In addition, it should be understood that steps of the exemplary methods set forth in this exemplary patent can be performed in different orders than the order presented in this specification. Furthermore, some steps of the exemplary methods may be performed in parallel rather than being performed sequentially. Also, the steps of the exemplary methods may be performed in a network environment in which some steps are performed by different computers in the networked environment.

Some embodiments are implemented by a computer system. A computer system may include a processor, a memory, and a non-transitory computer-readable medium. The memory and non-transitory medium may store instructions for performing methods and steps described herein.

Digital communication tools and platforms have been essential in providing the ability for people and organizations to communicate and collaborate remotely, e.g., over the internet. In particular, there has been massive adopted use of video communication platforms allowing for remote video sessions between multiple participants. Video communications applications for casual friendly conversation (“chat”), webinars, large group meetings, work meetings or gatherings, asynchronous work or personal conversation, and more have exploded in popularity.

With the ubiquity and pervasiveness of remote communication sessions, a large amount of important work for organizations gets conducted through them in various ways. For example, a large portion or even the entirety of sales meetings, including pitches to prospective clients and customers, may be conducted during remote communication sessions rather than in-person meetings. Sales teams will often dissect and analyze such sales meetings with prospective customers after they are conducted. Because sales meetings may be recorded, it is often common for a sales team to share meeting recordings between team members in order to analyze and discuss how the team can improve their sales presentation skills.

Such techniques are educational and useful, and can lead to drastically improved sales performance results for a sales team.
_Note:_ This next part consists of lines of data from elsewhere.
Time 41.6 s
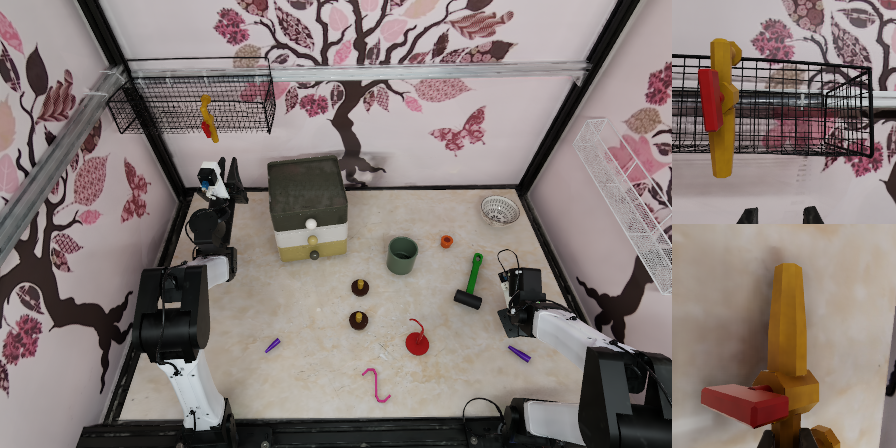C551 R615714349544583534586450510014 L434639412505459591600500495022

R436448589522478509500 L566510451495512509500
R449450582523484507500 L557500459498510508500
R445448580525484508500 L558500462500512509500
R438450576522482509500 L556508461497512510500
However, such recordings of meetings simply include the content of the meeting, and the communications platforms which host the meetings do not provide the sorts of post-meeting, or potentially in-meeting, intelligence and analytics that such a sales team would find highly relevant and useful to their needs.

Particularly, there is currently no way when reviewing such meetings to return “indicators” or “alerts” triggered in an uttered sentence, in specific categories such as, for example, “budget” or “intent to buy”. There is also currently no way to allow a user, such as a sales associate or sales team, to define alert phrases and/or categories to indicate when they would like to be alerted of those phrases or similar phrases. Users may also desire to have certain alert actions triggered automatically upon such alerts being received, but there is no way for this to occur within remote meetings either.
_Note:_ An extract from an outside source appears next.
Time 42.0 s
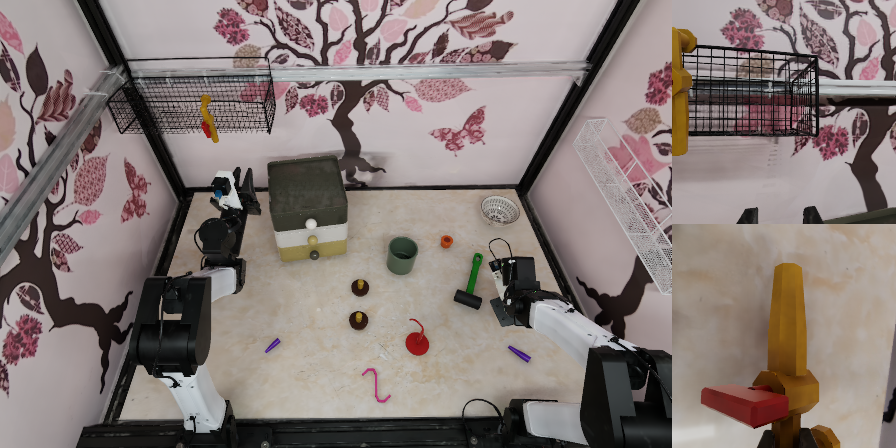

Thus, there is a need in the field of digital communication tools and platforms to create a new and useful system and method for providing dynamic conversation alerts within a communication session. The source of the problem, as discovered by the inventors, is a lack of ability for the system to highlight sentences which trigger alerts, aggregate alert categories, and/or perform alert actions.

In one embodiment, the system presents, to a client device associated with a user of a communication platform, a user interface (“UI”) including a prompt for the user to submit one or more alert phrases, each alert phrase being associated with a category; receives, from the client device, a list of submitted alert phrases; and receives a transcript of a communication session between participants, one of the participants being the user, the transcript including timestamps for a number of utterances associated with speaking participants. For each utterance in the transcript, the system determines whether one or more predictions of relatedness are present between the utterance and one or more alert phrases from the list of submitted alert phrases. The system then transmits, to the client device, a list of related categories, each related category including one or more timestamps of utterances for which a prediction of relatedness is present for an alert phrase associated with that category. Further areas of applicability of the present disclosure will become apparent from the remainder of the detailed description, the claims, and the drawings. The detailed description and specific examples are intended for illustration only and are not intended to limit the scope of the disclosure.
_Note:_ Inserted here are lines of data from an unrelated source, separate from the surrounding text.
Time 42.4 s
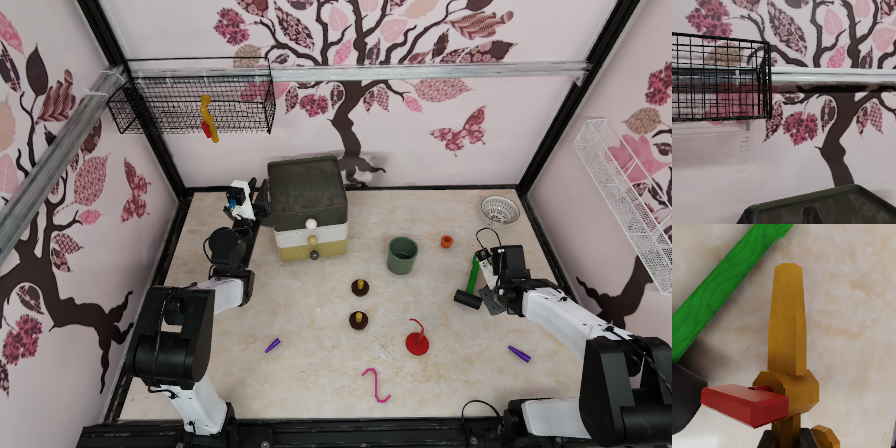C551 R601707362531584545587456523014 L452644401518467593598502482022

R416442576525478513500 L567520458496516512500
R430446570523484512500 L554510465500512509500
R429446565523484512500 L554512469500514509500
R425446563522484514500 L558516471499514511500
is a diagram illustrating an exemplary environment that includes a systemin which some embodiments may operate. In the system, a client deviceis connected to a processing engineand, optionally, a communication platform. The processing engineis connected to the communication platform, and optionally connected to one or more repositories and/or databases, including, e.g., an alert phrases repository, utterances repository, and/or categories repository. One or more of the databases may be combined or split into multiple databases. The client deviceof the user in this environment may be a computer, and the communication platformand processing enginemay be applications or software hosted on a computer or multiple computers which are communicatively coupled via remote server or locally.

The systemis illustrated with only one client device, one processing engine, and one communication platform, though in practice there may be more or fewer additional client devices, processing engines, and/or communication platforms. In some embodiments, the client device(s), processing engine, and/or communication platform may be part of the same computer or device.

In an embodiment, the processing enginemay perform the exemplary method ofor other method herein and, as a result, provide dynamic conversation alerts within a communication session. In some embodiments, this may be accomplished via communication with the client device, processing engine, communication platform, and/or other device(s) over a network between the device(s) and an application server or some other network server. In some embodiments, the processing engineis an application, browser extension, or other piece of software hosted on a computer or similar device, or is itself a computer or similar device configured to host an application, browser extension, or other piece of software to perform some of the methods and embodiments herein.

The client deviceis a device with a display configured to present information to a user of the device who is a participant of the video communication session. In some embodiments, the client device presents information in the form of a visual UI with multiple selectable UI elements or components. In some embodiments, the client deviceis configured to send and receive signals and/or information to the processing engineand/or communication platform. In some embodiments, the client device is a computing device capable of hosting and executing one or more applications or other programs capable of sending and/or receiving information. In some embodiments, the client device may be a computer desktop or laptop, mobile phone, virtual assistant, virtual reality or augmented reality device, wearable, or any other suitable device capable of sending and receiving information. In some embodiments, the processing engineand/or communication platformmay be hosted in whole or in part as an application or web service executed on the client device. In some embodiments, one or more of the communication platform, processing engine, and client devicemay be the same device. In some embodiments, the client deviceof the user is associated with a first user account within a communication platform, and one or more additional client device(s) may be associated with additional user account(s) within the communication platform.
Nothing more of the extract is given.